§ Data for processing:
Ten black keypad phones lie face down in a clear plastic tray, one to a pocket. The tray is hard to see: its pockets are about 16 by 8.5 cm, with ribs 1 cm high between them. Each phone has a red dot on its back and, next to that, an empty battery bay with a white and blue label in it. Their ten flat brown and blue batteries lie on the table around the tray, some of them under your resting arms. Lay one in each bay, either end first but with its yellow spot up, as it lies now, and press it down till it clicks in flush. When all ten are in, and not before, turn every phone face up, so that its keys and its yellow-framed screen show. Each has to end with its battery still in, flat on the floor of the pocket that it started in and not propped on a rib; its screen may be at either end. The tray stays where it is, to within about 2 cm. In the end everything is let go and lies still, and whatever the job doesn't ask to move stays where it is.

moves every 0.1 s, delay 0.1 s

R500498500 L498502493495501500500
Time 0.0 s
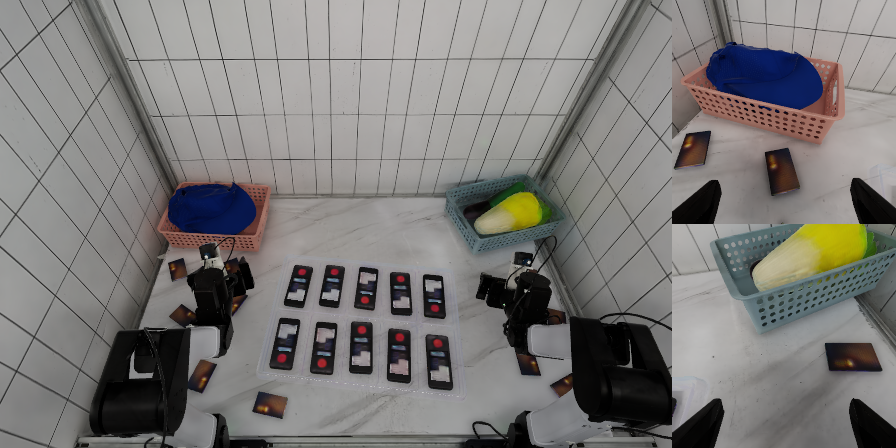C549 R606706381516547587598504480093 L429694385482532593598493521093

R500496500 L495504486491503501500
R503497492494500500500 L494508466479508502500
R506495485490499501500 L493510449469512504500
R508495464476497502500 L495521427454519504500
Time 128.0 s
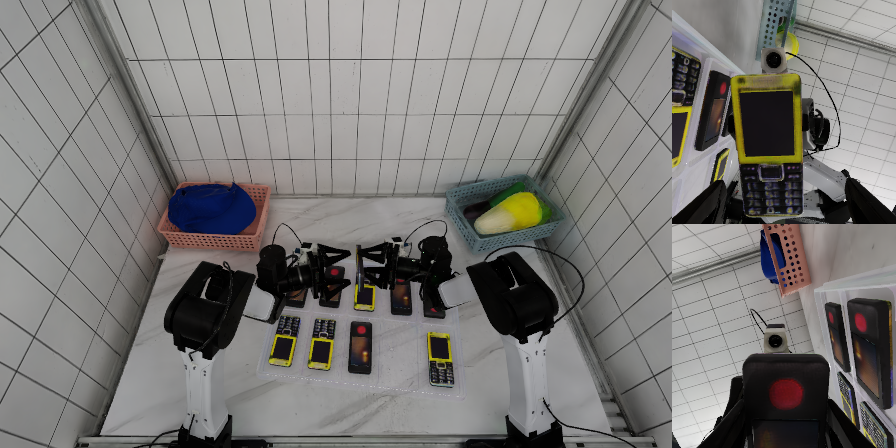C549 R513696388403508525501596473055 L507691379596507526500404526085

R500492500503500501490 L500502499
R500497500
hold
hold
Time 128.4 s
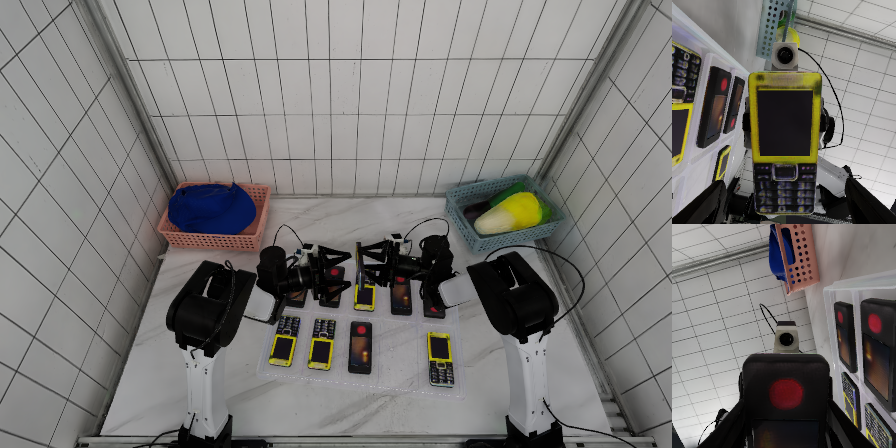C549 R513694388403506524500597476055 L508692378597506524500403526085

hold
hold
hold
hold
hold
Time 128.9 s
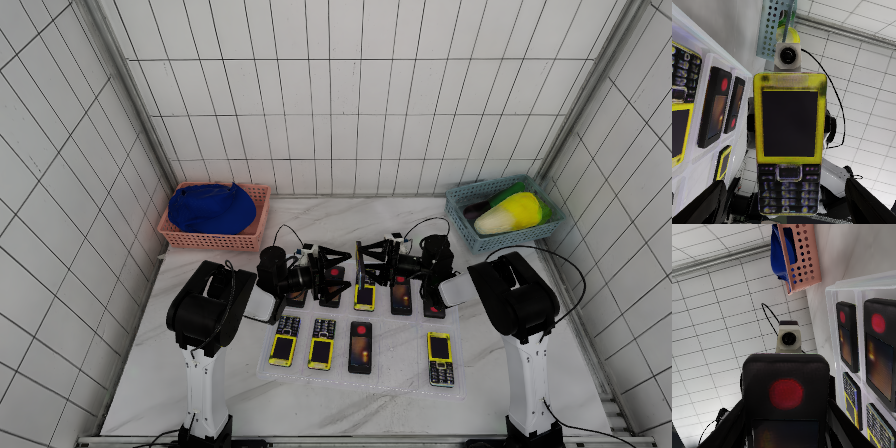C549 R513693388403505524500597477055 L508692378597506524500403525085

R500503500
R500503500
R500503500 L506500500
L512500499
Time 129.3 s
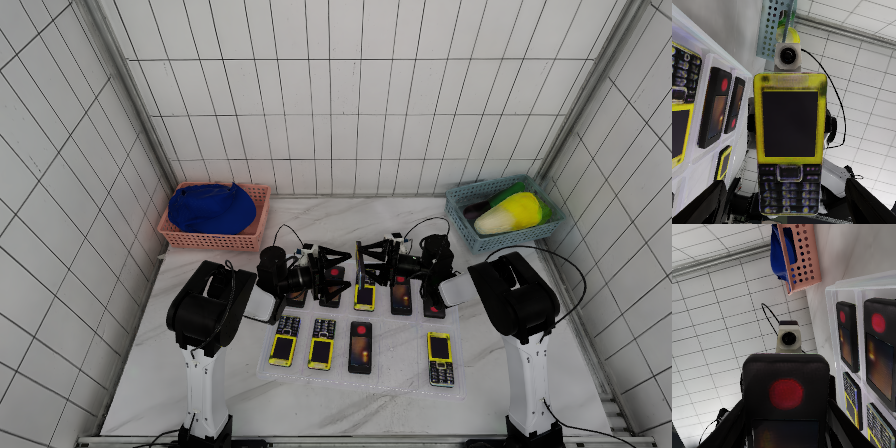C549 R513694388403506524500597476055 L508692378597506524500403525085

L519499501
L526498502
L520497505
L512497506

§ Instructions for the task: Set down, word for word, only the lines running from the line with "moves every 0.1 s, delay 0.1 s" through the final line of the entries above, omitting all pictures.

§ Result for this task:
moves every 0.1 s, delay 0.1 s

R500498500 L498502493495501500500
Time 0.0 s
C549 R606706381516547587598504480093 L429694385482532593598493521093

R500496500 L495504486491503501500
R503497492494500500500 L494508466479508502500
R506495485490499501500 L493510449469512504500
R508495464476497502500 L495521427454519504500
Time 128.0 s
C549 R513696388403508525501596473055 L507691379596507526500404526085

R500492500503500501490 L500502499
R500497500
hold
hold
Time 128.4 s
C549 R513694388403506524500597476055 L508692378597506524500403526085

hold
hold
hold
hold
hold
Time 128.9 s
C549 R513693388403505524500597477055 L508692378597506524500403525085

R500503500
R500503500
R500503500 L506500500
L512500499
Time 129.3 s
C549 R513694388403506524500597476055 L508692378597506524500403525085

L519499501
L526498502
L520497505
L512497506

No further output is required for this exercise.